In particolare, una questione che è destinata ad incidere profondamente in questo particolare contratto la possiamo trovare nell’articolo 1, comma 23, che riscrive l’articolo 61, comma 1 del decreto legislativo n.276/2003 secondo cui

Il progetto non può comportare lo svolgimento di compiti meramente esecutivi o ripetitivi che possono essere individuati dai contratti collettivi stipulati dalle organizzazioni sindacali comparativamente più rappresentative sul piano nazionale

La Fondazione Studi pone in evidenza che questa nuova disposizione legislativa trova una particolare applicazione nella aziende di call center in cui si registra un utilizzo rilevante del contratto a progetto, soprattutto in out bound.

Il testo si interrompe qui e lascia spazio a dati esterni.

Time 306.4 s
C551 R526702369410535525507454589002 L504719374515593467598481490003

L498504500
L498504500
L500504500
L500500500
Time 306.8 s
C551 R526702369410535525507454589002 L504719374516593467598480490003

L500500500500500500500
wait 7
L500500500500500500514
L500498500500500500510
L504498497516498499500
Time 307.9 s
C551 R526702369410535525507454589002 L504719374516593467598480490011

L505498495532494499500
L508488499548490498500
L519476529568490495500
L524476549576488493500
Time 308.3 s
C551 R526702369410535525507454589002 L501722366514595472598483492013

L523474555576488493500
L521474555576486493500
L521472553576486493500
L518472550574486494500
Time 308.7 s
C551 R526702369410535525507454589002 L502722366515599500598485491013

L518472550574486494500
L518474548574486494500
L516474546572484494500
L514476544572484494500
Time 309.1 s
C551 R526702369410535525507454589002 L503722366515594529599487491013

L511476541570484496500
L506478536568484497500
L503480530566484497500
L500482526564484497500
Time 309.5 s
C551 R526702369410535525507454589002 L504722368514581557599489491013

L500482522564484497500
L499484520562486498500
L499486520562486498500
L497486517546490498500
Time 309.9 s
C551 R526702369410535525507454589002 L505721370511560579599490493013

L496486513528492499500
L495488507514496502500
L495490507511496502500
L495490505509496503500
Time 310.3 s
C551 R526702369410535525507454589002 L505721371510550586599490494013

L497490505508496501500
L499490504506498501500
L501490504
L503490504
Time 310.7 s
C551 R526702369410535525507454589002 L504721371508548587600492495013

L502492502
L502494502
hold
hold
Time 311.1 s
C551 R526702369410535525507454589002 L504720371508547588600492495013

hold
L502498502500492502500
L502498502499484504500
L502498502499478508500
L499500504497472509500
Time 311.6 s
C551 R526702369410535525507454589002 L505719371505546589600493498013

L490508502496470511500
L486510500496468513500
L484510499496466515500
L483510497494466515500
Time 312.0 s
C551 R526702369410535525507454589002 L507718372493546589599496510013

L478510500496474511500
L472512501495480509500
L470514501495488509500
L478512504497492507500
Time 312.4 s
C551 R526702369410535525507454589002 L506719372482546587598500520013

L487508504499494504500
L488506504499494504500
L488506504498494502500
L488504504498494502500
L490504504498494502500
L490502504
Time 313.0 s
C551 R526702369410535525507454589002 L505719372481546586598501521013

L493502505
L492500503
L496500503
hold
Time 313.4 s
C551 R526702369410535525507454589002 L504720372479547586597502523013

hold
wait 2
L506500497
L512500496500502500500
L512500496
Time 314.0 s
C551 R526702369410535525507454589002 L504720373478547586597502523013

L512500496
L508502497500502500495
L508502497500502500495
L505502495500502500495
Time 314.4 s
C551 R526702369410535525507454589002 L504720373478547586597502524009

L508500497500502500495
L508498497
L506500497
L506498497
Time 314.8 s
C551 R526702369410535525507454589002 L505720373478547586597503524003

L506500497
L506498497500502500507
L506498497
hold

Le nuove indicazioni potrebbero bloccare i lavori a progetto in queste aziende perché, così come ha posto in evidenza la legge, i nuovi requisiti relativi alla non esecutività e ripetitività delle prestazioni, e le modalità di lavoro di un operatore di call center si scontrano, in sostanza, con i rapporto di lavoro.

Infatti, sempre per la fondazione, il decreto legge 22 giugno 2012 n° 83, così come modificato e convertito in Legge 7 agosto 2012 n° 134 il quale all’articolo 24-bis), comma 7 stabilisce che all’articolo 61, comma 1, del decreto legislativo 10 settembre 2003, n. 276, e successive modificazioni, dopo le parole

rappresentanti di commercio

sono inserite le seguenti:

nonché delle attività di vendita diretta di beni e di servizi realizzate attraverso call center ‘out bound’ per le quali il ricorso ai contratti di collaborazione a progetto è consentito sulla base del corrispettivo definito dalla contrattazione collettiva nazionale di riferimento

In questo contesto, il  Ministero del Lavoro, attraverso la circolare n° 17 del 14 giugno 2006, ha fornito una descrizione delle attività svolte in “out bound”. Per il Ministero il compito assegnato al collaboratore è quello di rendersi attivo nel contattare, per un arco di tempo predeterminato, l’utenza di un prodotto o servizio riconducibile ad un singolo committente.

Sempre per il Ministero del Lavoro e delle Politiche Sociali, la differenza tra serviziout bound e in bound è, di fatto, ilcomportamento attivo del lavoratore che da solo è sufficiente a qualificare la prestazione come obbligazione di risultato e non come obbligazione di mezzi.